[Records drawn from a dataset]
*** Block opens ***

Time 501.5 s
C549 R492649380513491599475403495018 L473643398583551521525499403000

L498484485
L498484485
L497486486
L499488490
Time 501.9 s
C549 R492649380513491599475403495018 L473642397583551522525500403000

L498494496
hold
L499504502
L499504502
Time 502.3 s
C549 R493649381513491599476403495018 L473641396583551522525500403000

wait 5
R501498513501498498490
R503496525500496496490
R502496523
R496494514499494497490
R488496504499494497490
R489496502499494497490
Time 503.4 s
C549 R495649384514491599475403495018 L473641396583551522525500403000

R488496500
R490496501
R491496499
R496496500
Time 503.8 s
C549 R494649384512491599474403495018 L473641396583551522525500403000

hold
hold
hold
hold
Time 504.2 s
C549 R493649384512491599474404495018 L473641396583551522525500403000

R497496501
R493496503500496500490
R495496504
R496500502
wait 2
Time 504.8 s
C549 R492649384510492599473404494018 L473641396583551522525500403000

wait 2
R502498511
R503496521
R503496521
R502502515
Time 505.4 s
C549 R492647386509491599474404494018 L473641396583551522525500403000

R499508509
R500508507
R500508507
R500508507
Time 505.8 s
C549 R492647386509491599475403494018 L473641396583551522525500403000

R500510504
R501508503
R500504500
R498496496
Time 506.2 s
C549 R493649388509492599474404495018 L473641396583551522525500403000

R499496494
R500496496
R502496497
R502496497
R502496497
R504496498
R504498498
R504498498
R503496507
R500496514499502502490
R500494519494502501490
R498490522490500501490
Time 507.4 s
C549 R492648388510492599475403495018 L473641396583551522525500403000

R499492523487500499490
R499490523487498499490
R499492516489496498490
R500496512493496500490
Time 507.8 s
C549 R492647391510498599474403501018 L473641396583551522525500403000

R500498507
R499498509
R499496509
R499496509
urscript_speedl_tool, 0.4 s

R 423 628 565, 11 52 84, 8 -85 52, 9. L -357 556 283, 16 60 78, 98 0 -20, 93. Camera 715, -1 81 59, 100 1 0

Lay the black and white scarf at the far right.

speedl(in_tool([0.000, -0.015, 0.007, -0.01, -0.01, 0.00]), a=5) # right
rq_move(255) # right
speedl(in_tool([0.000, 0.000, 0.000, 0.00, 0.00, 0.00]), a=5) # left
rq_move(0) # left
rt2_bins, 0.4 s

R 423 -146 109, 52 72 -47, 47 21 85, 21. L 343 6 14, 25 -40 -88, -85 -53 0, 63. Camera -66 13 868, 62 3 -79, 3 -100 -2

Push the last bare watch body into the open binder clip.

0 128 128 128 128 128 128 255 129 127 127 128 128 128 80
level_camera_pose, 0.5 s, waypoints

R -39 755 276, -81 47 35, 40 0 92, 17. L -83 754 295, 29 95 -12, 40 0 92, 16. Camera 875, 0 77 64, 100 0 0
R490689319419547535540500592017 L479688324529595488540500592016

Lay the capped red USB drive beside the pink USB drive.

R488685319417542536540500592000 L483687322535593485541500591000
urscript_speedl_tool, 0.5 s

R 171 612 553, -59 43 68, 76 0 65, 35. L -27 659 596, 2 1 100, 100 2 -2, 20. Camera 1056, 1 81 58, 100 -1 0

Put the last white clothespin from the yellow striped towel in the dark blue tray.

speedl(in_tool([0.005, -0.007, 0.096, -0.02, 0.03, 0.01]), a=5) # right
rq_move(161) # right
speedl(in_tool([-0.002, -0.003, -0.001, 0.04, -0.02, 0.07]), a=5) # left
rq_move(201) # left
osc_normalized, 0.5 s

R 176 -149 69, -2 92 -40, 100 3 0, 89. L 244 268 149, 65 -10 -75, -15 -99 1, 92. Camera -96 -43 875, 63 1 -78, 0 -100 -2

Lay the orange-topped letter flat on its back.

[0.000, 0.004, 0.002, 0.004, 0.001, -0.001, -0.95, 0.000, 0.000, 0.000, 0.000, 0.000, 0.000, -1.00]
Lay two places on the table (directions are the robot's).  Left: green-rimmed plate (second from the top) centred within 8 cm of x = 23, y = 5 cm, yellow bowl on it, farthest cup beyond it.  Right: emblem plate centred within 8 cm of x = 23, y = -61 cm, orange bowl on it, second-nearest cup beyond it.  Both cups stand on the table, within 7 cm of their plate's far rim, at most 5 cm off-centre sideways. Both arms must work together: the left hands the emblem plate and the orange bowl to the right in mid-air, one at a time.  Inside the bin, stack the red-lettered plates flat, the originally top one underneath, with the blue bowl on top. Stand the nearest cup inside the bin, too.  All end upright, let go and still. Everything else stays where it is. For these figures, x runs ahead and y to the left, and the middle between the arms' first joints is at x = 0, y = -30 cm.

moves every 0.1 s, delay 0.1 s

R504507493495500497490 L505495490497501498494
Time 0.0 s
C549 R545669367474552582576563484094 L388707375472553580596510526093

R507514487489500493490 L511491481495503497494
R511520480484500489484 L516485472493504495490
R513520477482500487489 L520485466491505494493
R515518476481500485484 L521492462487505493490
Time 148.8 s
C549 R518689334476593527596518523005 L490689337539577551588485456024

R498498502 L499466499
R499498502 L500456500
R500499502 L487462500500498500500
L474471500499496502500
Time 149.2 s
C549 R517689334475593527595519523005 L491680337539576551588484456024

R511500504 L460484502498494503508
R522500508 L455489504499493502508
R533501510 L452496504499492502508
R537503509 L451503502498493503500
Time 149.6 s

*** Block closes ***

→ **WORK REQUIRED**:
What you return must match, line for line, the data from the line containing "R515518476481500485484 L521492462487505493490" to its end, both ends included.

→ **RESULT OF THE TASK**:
R515518476481500485484 L521492462487505493490
Time 148.8 s
C549 R518689334476593527596518523005 L490689337539577551588485456024

R498498502 L499466499
R499498502 L500456500
R500499502 L487462500500498500500
L474471500499496502500
Time 149.2 s
C549 R517689334475593527595519523005 L491680337539576551588484456024

R511500504 L460484502498494503508
R522500508 L455489504499493502508
R533501510 L452496504499492502508
R537503509 L451503502498493503500
Time 149.6 s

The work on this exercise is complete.